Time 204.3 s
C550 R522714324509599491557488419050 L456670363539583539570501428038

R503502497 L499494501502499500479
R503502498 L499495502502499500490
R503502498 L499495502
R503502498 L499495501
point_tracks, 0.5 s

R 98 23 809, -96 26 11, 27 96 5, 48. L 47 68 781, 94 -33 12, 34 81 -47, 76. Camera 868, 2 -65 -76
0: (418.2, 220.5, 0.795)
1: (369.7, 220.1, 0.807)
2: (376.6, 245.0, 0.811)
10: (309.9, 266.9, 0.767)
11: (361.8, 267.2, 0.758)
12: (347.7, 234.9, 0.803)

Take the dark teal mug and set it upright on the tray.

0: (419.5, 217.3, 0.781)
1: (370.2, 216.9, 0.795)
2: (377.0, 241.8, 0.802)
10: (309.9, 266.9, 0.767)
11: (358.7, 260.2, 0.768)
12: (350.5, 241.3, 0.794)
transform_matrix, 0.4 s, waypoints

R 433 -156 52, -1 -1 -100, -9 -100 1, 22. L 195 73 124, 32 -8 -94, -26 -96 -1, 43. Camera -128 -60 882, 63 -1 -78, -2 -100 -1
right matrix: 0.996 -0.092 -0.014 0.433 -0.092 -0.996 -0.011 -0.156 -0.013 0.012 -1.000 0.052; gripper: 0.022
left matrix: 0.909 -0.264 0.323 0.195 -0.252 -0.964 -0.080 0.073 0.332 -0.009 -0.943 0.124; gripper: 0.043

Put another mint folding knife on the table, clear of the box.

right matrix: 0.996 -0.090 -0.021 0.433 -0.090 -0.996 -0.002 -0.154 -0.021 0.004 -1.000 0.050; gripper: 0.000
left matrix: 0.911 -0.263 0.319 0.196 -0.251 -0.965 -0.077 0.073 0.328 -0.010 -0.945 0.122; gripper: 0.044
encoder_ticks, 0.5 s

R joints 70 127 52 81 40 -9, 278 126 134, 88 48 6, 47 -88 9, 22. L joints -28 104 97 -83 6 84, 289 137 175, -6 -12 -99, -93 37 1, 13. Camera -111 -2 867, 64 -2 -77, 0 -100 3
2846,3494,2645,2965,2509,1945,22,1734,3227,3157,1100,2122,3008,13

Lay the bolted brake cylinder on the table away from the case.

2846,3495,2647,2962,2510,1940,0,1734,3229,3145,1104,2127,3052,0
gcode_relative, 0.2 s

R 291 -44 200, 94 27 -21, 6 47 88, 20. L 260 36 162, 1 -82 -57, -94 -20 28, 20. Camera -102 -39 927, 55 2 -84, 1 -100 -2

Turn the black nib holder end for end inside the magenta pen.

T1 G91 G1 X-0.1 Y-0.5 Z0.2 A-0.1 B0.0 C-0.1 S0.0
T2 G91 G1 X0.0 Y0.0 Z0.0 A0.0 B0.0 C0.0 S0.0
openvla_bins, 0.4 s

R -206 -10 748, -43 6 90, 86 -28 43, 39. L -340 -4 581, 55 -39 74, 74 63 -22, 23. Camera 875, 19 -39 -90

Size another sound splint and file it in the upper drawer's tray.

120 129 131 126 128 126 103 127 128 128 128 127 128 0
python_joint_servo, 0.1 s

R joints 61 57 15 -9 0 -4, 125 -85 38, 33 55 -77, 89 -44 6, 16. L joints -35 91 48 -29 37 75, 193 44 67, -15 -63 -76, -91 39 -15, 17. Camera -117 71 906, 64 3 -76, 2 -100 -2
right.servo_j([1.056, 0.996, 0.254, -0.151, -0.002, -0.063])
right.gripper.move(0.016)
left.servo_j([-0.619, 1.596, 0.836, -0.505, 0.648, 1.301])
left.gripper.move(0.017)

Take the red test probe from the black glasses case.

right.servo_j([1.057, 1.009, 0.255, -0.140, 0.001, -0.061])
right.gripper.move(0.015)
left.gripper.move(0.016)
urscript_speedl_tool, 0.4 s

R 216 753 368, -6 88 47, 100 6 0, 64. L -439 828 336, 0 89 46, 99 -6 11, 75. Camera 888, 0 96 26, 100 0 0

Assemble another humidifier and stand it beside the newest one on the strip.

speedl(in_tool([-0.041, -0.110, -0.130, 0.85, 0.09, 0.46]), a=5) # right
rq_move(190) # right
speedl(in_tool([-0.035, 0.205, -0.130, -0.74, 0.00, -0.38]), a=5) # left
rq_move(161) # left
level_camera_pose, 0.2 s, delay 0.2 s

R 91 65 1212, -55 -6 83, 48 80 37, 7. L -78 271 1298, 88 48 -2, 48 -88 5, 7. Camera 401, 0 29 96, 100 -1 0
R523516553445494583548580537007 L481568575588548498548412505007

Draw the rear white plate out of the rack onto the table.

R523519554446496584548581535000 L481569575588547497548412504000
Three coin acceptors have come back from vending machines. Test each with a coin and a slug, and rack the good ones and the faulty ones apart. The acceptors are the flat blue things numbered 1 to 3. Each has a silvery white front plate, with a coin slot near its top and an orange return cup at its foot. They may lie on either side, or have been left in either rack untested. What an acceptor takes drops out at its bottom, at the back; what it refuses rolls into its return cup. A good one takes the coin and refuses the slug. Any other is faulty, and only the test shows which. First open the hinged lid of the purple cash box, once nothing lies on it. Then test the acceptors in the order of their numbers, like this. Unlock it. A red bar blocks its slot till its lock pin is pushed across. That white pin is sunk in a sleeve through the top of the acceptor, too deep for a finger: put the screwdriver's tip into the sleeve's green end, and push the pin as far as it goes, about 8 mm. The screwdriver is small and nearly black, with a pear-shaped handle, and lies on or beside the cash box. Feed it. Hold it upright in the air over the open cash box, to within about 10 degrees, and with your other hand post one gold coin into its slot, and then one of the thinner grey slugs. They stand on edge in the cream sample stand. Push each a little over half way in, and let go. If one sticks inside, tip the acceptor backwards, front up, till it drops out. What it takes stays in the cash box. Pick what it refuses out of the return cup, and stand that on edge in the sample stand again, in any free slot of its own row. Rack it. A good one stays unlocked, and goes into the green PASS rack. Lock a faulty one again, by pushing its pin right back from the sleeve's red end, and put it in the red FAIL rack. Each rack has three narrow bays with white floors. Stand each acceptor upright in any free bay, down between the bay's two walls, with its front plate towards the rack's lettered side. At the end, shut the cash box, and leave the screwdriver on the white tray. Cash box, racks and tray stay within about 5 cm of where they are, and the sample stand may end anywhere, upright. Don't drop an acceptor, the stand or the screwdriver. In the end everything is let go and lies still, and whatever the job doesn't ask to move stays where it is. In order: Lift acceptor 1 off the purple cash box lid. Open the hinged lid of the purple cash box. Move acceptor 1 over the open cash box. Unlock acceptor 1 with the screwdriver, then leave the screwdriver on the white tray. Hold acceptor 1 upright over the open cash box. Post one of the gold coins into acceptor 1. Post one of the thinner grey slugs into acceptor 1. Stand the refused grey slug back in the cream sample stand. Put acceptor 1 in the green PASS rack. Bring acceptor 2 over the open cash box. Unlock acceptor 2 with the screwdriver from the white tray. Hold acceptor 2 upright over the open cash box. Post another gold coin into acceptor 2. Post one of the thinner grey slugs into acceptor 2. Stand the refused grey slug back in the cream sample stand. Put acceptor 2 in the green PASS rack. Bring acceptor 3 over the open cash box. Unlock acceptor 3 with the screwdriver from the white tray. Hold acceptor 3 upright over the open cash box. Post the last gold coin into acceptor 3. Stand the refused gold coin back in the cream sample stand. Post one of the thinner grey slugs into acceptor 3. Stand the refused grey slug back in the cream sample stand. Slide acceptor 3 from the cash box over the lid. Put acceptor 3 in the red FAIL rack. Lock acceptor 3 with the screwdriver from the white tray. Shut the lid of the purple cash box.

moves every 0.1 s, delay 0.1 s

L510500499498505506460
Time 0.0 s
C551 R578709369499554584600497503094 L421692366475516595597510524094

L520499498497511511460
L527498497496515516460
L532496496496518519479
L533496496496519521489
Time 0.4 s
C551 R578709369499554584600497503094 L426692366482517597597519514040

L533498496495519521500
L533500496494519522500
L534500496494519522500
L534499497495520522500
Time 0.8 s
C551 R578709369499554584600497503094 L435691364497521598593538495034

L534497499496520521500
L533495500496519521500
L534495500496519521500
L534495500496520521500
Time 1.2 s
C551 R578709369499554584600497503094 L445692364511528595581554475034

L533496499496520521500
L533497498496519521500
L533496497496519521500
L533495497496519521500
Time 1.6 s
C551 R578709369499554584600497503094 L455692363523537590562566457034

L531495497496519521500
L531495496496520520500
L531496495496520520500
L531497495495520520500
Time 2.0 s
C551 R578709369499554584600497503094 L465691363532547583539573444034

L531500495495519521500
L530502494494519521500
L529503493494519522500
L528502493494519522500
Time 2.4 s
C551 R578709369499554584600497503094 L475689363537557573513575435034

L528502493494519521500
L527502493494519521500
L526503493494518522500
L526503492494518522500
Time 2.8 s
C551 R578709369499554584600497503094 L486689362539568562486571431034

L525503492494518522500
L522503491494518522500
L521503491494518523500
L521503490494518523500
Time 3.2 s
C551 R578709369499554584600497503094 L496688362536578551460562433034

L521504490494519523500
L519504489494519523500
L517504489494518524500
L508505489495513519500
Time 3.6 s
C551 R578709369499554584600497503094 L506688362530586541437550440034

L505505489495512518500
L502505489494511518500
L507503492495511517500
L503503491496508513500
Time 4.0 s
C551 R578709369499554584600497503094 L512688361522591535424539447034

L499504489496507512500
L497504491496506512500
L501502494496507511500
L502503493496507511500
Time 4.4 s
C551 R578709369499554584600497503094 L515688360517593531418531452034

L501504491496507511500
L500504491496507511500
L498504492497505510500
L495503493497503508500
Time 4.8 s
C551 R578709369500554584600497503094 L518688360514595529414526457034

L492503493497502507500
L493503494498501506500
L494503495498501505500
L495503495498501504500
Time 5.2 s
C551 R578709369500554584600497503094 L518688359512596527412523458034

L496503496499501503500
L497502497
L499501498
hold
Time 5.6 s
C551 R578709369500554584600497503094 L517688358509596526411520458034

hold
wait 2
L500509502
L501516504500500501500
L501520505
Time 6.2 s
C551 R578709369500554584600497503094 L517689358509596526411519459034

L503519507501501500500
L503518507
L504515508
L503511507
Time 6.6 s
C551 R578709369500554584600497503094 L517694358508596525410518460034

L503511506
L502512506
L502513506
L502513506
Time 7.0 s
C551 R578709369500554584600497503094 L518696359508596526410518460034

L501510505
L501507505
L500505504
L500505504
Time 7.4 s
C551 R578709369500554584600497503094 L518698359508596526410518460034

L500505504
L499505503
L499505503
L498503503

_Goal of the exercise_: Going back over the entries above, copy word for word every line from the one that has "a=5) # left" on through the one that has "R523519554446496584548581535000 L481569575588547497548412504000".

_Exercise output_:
speedl(in_tool([-0.035, 0.205, -0.130, -0.74, 0.00, -0.38]), a=5) # left
rq_move(161) # left
level_camera_pose, 0.2 s, delay 0.2 s

R 91 65 1212, -55 -6 83, 48 80 37, 7. L -78 271 1298, 88 48 -2, 48 -88 5, 7. Camera 401, 0 29 96, 100 -1 0
R523516553445494583548580537007 L481568575588548498548412505007

Draw the rear white plate out of the rack onto the table.

R523519554446496584548581535000 L481569575588547497548412504000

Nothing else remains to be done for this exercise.